Rejection to feeding? Your child may have GERD

Portal Somos Mães de Primeira Viagem | 02/23/2018
Get to know the Gastroesophageal Reflux Disease


It is common for babies to regurgitate, which is the return of milk to the mouth after the baby is done sucking, as soon as it is finished or some time later.  However, when this symptom reaches a whole new level and causes other problems, it should be investigated, as it could be a case of Gastroesophageal reflux disease (GERD).
GERD is the condition in which bothersome symptoms and/or complications occur, such as excitability, rejection to feeding, difficulty in weight gain, mostly followed by intense and unsoothable crying.
Children under these conditions require special care, as GERD may cause serious health complications, such as esophagitis, bloody vomiting and peptic ulcers, for example.

We talked to Dr. Fábio Ancona, pediatrician specialized in child nourishing, who answered some of the most frequently asked questions on this subject:

SMPV: What is GERD?
DR. FÁBIO: First of all, we need to understand that the gastroesophageal reflux is the passing of gastric content from the stomach to the esophagus, which might be normal in small children, and recedes spontaneously. In this case, food may or may not reach the mouth and pharynx. The Gastroesophageal reflux disease (GERD) is when this reflux becomes frequent, and ends up causing harm to the child. 

SMPV: Which is the most frequent age bracket in which GERD may occur with the child, and what is the main cause?
DR. FÁBIO: GERD may occur in small lactating children, and the cause is the immaturity of the digestive system, in which the sphincter that connects the stomach to the esophagus does not close. Therefore, food that is already in the stomach returns to the esophagus, and may or may not reach the mouth.
 
SMPV: When does regurgitating become a disease?
DR. FÁBIO: When bothersome symptoms and/or complications occur, such as excitability, rejection to feeding, difficulty in weight gain, mostly followed by intense and unsoothable crying.

SMPV: When exactly should parents be more attentive?
DR. FÁBIO: Small children should be observed, particularly with regards any discomfort after feeding.
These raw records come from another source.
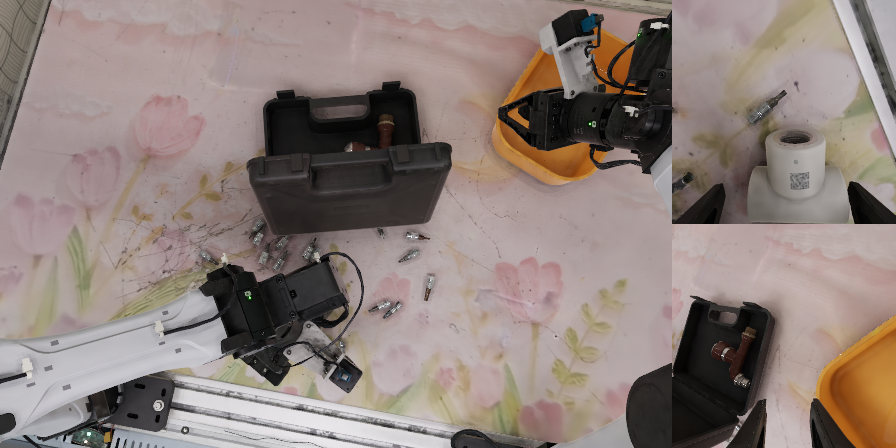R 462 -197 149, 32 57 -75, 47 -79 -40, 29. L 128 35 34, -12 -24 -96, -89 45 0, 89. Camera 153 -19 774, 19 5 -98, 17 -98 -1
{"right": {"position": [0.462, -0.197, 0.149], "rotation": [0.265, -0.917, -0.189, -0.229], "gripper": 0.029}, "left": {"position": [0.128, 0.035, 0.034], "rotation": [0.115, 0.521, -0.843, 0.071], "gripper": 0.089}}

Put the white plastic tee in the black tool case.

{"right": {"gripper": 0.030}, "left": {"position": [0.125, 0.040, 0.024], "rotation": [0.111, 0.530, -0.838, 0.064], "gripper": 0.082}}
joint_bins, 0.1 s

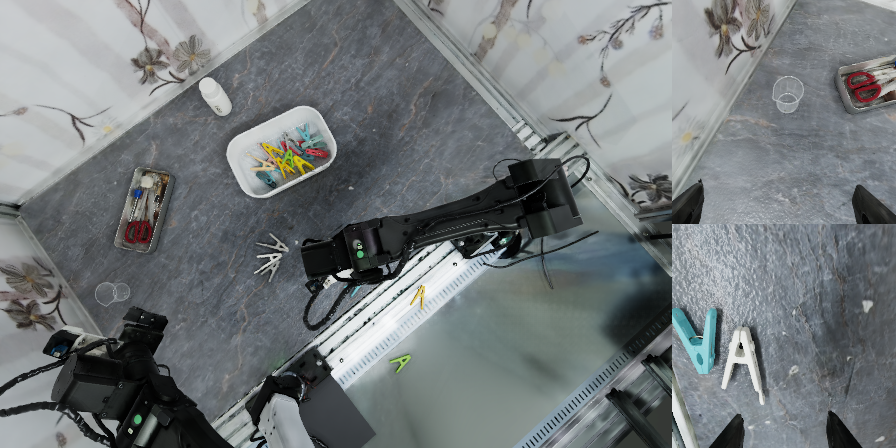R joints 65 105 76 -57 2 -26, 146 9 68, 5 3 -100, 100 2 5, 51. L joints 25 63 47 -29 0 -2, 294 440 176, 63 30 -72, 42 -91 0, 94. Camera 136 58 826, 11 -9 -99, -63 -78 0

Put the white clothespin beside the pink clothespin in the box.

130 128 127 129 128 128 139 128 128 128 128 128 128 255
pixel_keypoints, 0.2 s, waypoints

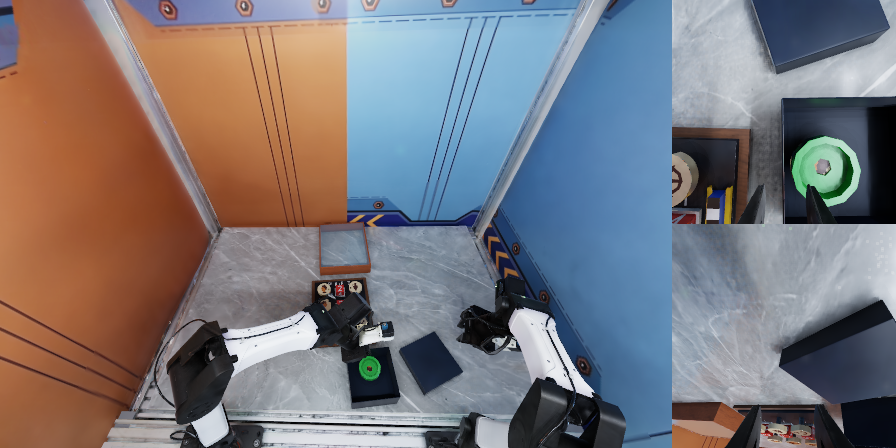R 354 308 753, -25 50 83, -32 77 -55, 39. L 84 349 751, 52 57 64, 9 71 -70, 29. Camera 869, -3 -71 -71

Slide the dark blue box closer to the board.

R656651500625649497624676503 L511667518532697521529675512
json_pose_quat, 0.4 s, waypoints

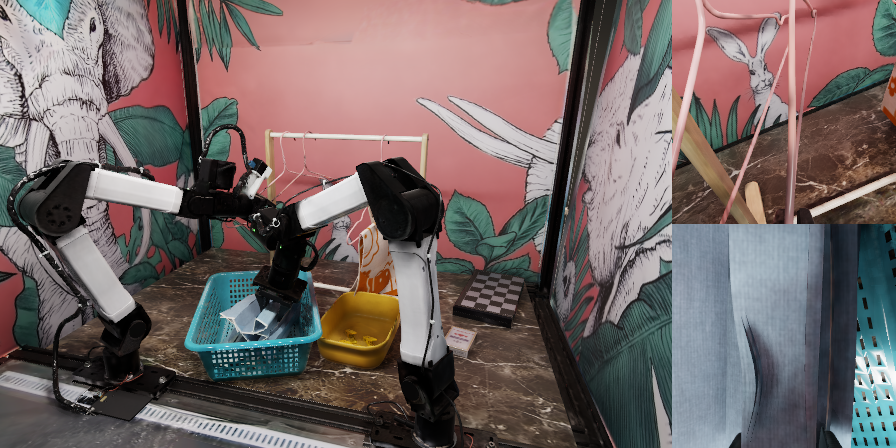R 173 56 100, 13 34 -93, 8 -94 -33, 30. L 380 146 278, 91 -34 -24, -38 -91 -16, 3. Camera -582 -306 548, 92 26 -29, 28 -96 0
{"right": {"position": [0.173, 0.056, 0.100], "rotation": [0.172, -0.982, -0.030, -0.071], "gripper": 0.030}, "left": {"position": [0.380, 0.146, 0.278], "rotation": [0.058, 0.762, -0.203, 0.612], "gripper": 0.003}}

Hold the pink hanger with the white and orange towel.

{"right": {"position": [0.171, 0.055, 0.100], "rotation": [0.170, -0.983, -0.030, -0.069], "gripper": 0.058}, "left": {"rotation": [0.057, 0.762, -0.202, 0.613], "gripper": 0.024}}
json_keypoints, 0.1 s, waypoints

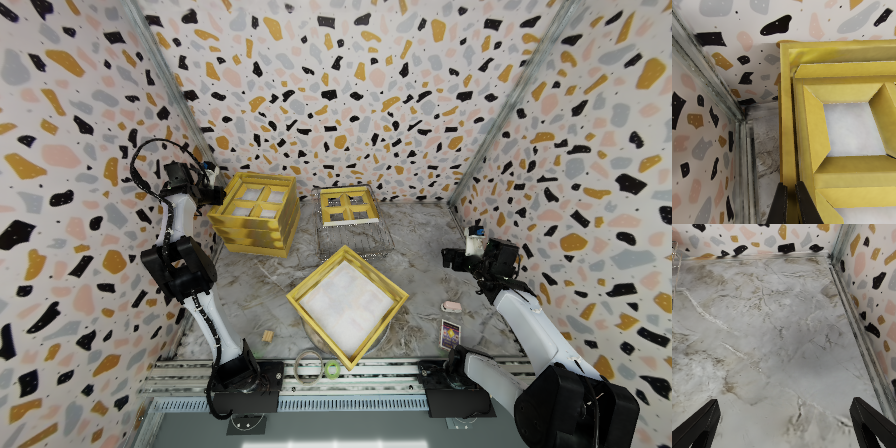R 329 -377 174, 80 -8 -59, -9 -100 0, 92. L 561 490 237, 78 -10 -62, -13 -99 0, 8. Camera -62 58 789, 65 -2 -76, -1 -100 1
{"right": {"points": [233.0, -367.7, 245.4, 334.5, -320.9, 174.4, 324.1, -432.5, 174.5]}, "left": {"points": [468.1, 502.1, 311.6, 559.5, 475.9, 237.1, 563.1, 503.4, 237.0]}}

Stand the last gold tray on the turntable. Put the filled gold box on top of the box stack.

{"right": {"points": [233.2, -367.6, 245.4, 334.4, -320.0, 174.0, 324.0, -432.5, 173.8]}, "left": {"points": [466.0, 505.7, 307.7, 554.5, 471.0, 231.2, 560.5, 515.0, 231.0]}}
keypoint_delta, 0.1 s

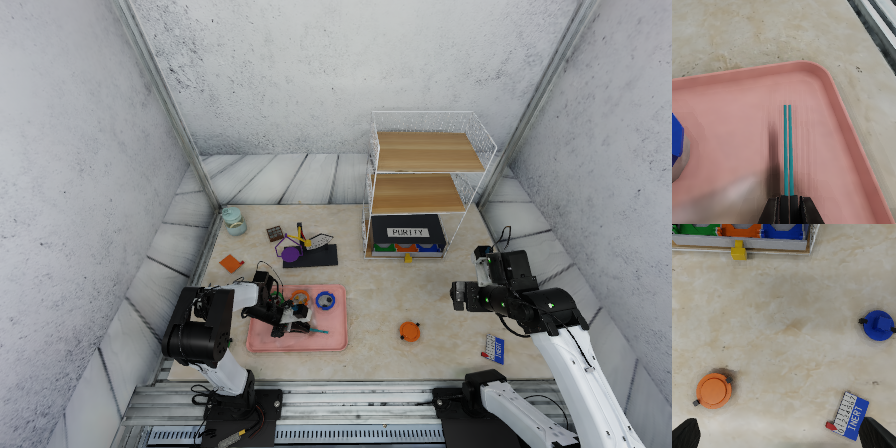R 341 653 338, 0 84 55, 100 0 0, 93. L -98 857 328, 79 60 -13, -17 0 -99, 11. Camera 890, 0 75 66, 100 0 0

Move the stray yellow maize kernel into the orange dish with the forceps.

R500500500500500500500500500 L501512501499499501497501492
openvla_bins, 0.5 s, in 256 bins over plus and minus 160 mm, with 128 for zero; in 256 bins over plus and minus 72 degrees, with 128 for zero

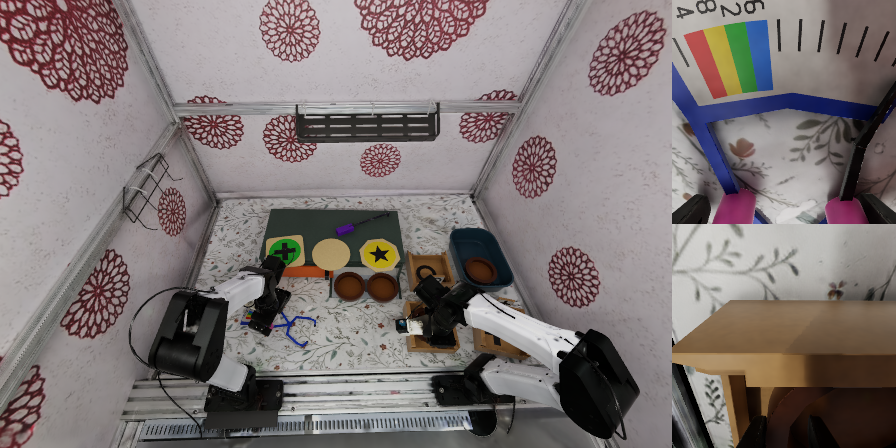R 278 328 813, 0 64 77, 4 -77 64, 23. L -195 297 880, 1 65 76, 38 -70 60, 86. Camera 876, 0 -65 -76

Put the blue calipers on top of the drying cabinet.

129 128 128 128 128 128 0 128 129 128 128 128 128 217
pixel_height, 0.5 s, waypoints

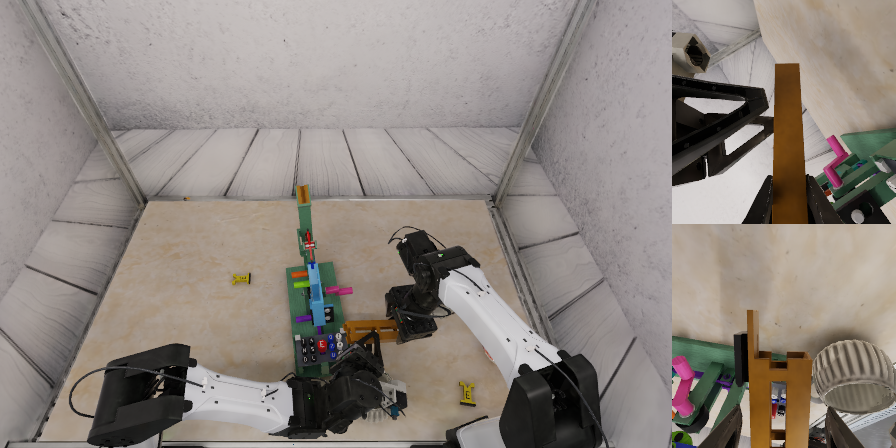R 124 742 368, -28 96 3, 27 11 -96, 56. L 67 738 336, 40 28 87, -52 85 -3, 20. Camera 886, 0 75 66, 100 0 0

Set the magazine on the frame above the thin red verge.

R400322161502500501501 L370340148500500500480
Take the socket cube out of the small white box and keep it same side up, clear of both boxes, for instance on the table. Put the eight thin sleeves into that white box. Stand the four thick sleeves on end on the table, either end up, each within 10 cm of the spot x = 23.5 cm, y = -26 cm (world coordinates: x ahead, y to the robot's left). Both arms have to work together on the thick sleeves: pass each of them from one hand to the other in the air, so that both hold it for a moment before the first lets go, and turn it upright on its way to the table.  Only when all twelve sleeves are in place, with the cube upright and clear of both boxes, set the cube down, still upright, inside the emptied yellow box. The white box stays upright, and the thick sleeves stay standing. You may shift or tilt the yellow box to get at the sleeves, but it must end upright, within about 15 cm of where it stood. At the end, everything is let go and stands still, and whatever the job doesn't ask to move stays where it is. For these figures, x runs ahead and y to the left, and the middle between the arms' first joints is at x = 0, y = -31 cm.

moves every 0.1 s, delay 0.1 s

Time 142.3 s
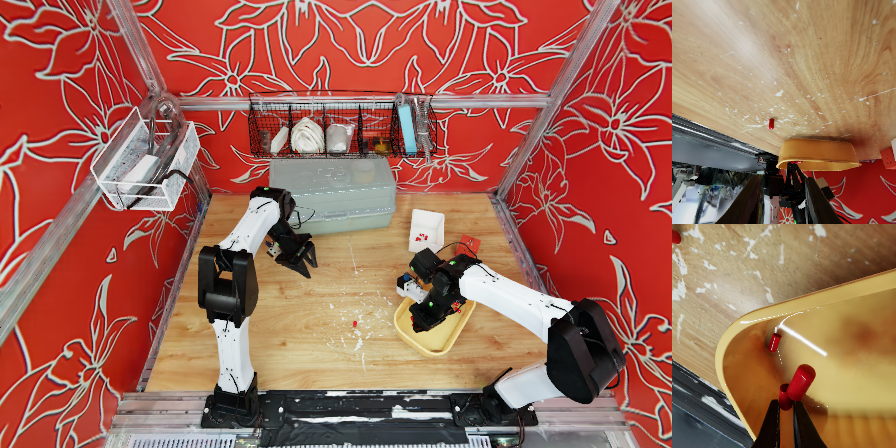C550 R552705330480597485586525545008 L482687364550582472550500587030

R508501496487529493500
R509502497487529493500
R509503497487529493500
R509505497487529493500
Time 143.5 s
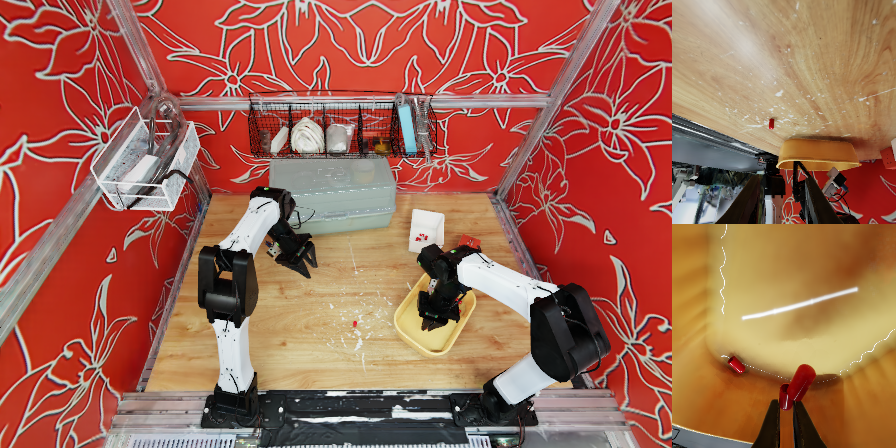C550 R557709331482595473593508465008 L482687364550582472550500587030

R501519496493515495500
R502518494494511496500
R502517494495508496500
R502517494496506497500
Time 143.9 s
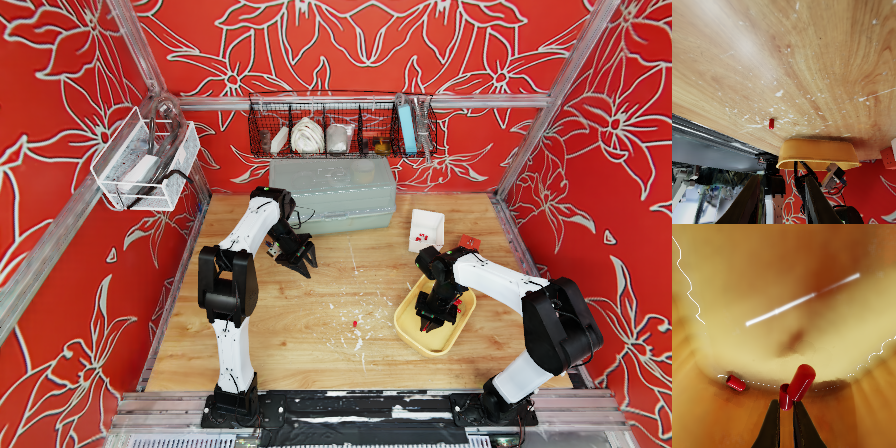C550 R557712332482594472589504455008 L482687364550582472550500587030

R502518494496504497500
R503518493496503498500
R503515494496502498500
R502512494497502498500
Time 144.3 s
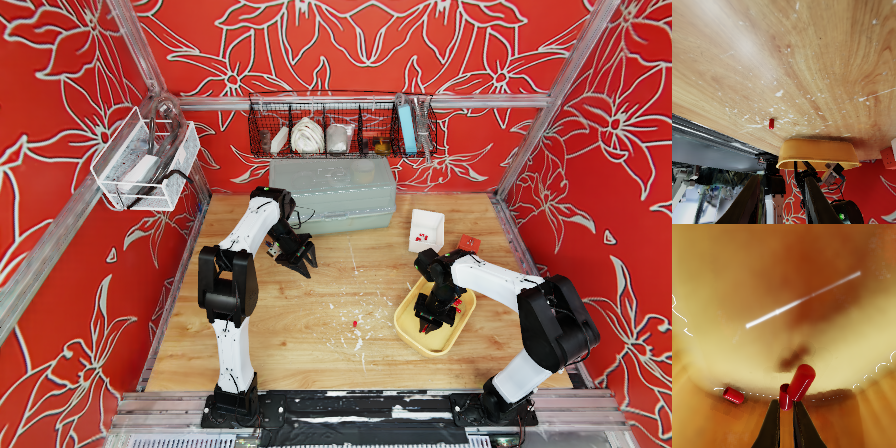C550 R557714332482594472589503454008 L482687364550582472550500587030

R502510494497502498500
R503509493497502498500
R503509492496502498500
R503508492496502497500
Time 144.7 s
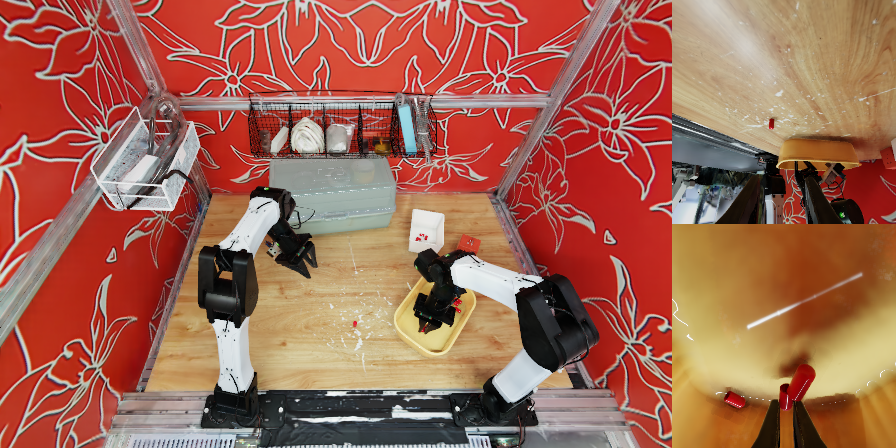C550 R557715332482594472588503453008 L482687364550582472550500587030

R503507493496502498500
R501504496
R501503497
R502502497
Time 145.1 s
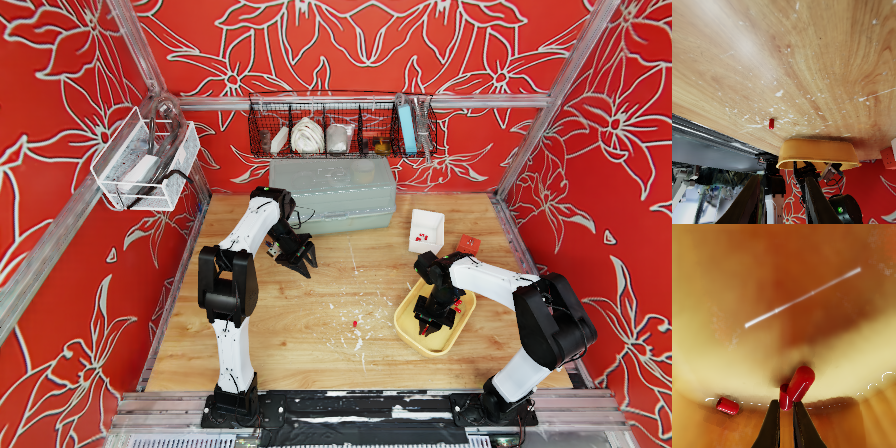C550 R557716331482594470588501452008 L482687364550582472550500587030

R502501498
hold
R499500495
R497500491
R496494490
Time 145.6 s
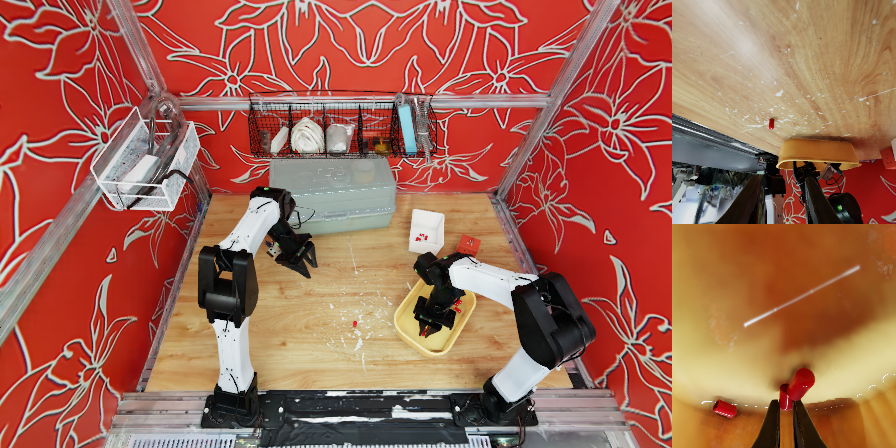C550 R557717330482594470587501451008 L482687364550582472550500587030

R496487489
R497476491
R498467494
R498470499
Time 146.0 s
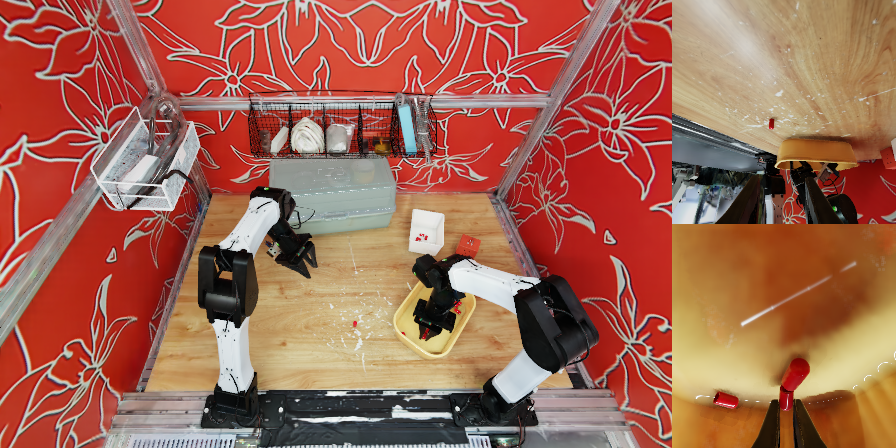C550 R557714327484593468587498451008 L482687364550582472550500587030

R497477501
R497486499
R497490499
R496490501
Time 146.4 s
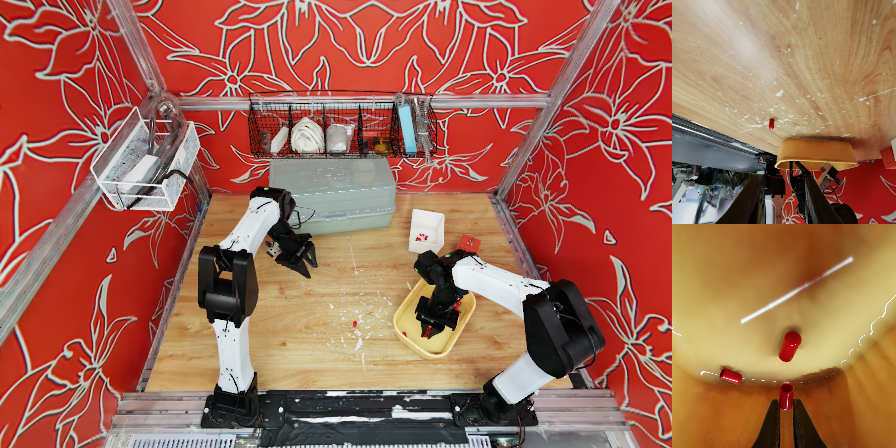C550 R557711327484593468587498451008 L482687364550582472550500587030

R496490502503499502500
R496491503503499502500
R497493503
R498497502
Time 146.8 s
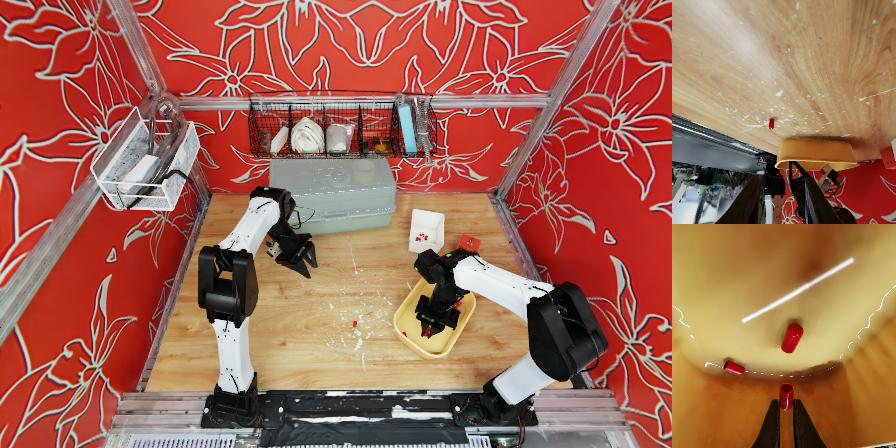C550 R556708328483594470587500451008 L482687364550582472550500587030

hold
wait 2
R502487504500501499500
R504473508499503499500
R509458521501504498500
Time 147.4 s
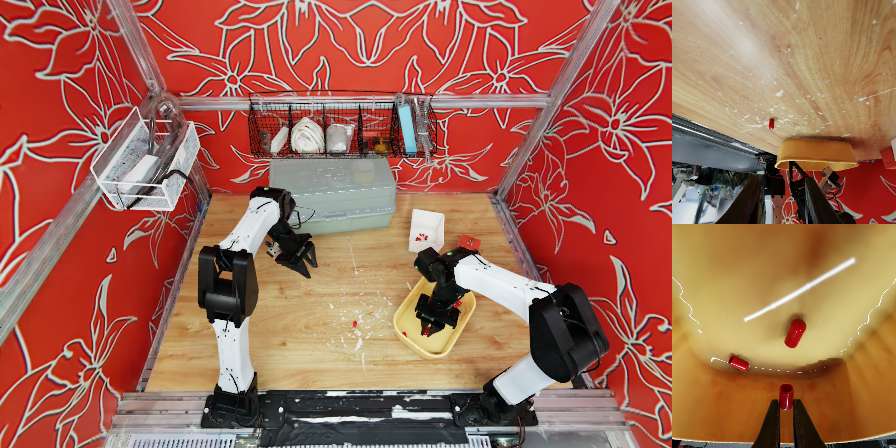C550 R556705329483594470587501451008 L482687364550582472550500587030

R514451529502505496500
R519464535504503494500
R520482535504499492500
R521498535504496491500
SMPV: Which symptoms should indicate a more serious condition to the parents?
DR. FÁBIO: The main symptoms are those previously mentioned. The child gets continuously irritated, with intense crying apparently for no reason. Clinically speaking, rejection to feeding and difficulty in gaining weight are the main symptoms.

SMPV: What are the consequences?
DR. FÁBIO: GERD may affect child growth and development, which is why preliminary diagnosis is essential, so that the treatment may applied as soon as possible.

SMPV: What are the possible treatments for these cases?
DR. FÁBIO: Children in the breastfeeding period should be kept as such, with the treatment consisting in postural changes, such as staying upright with the baby after breastfeeding for about 15 to 30 minutes.
On the other hand, children that are fed with formulas require special infant formulas, developed to address nutritional requirements. International entities, such as the American Academy of Pediatrics, recommend thickened formulas, which are highly effective against regurgitation and reflux, as the first line of treatment. These products employ various types of thickeners, such as tapioca starch and carob gum. Parents and pediatricians must assess the best alternative for the child. The digestibility of the formula must be observed.  The use of two thickeners is also a positive differential in treating out little patients. Available formulas feature energy, protein and lipid profiles indicated to provide proper growth and development, and should include the proper amount of fat (linoleic and alpha-linolenic acid) for good brain and visual development of the child.